Fri May 6 10:13:12 PDT 2022

hoy added inline comments.

================
Comment at: llvm/tools/llvm-profgen/CSPreInliner.cpp:173
+    // Linearly adjust threshold based on call site hotness
+    auto Range = Summary->getMaxCount() - ColdCountThreshold;
+    double Position =
----------------
wenlei wrote:
> hoy wrote:
> > wenlei wrote:
> > > hoy wrote:
> > > > wenlei wrote:
> > > > > One concern about using `getMaxCount` -- that will have more instability and variation run to run. How about using HotCountThreshold (or N * HotCountThresold, or a set percentile) to stabilize?
> > > > > 
> > > > > The `NormalizedHotness` doesn't have to be between 0 and 1. Or if we want it to be between 0 and 1, we can also do `min(NormalizedHotness, 1)`.
> > > > > (or N * HotCountThresold, or a set percentile) to stabilize?
> > > > 
> > > > You mean something like Position = N* HotCountThresold ? BTW, what is N? 
> > > > 
> > > > Using a percentile should have a better stability.
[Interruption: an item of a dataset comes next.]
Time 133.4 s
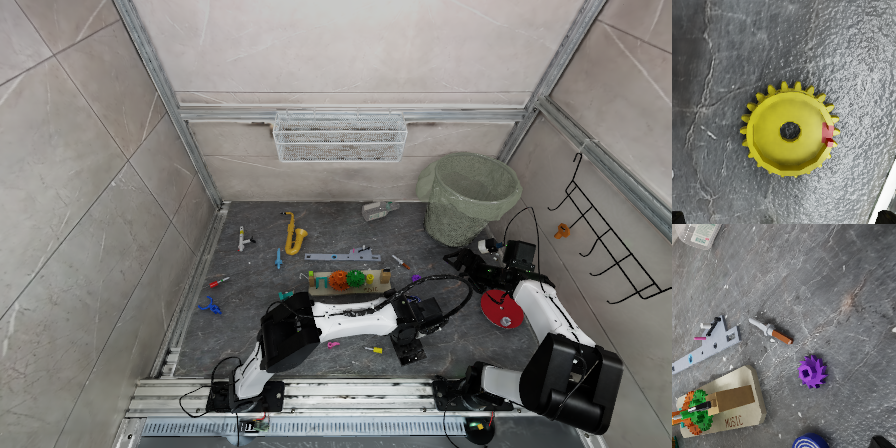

Position is similar to (1-percentile).  
> > > > 
> > > > 
> > > > BTW, what is N?
> > > 
> > > N can be arbitrary constant, depending on the range we want to normalize. Some random example: (3 * 99% count), or (2 * 95% count)
> > > 
> > > > You mean something like Position = N* HotCountThresold ? 
> > > 
> > > No, just replace getMaxCount with HotCountThresold or a precentile count.
> > > 
> > > > Using a percentile should have a better stability. Position is similar to (1-percentile).
> > > 
> > > If you use (3 * 99% count) as the upper bound of range, then for count = (5 * 99% count), normalized hotness will be larger than 1, unless we manually cap it. 
> > I see. Yeah, choosing a value smaller than getMaxCount may need caping to avoid threshold going ridiculous. But capping means values above the cap won't be treated linearly.
> > 
> > Also positioning based on HotCountThresold makes it service-dependent again. The value at a given cutoff could be very different.  
> > But capping means values above the cap won't be treated linearly. 
> 
> That's why we can use a factor N, or simply use a different percentile, say 20%, which should be very large, and still much more stable than max. 
> 
> > Also positioning based on HotCountThresold makes it service-dependent again. The value at a given cutoff could be very different. 
> 
> How is getMaxCount not service dependent then? 
I see, making it very large makes sense. 20% or 10% or should be close to getMaxCount while be more stable.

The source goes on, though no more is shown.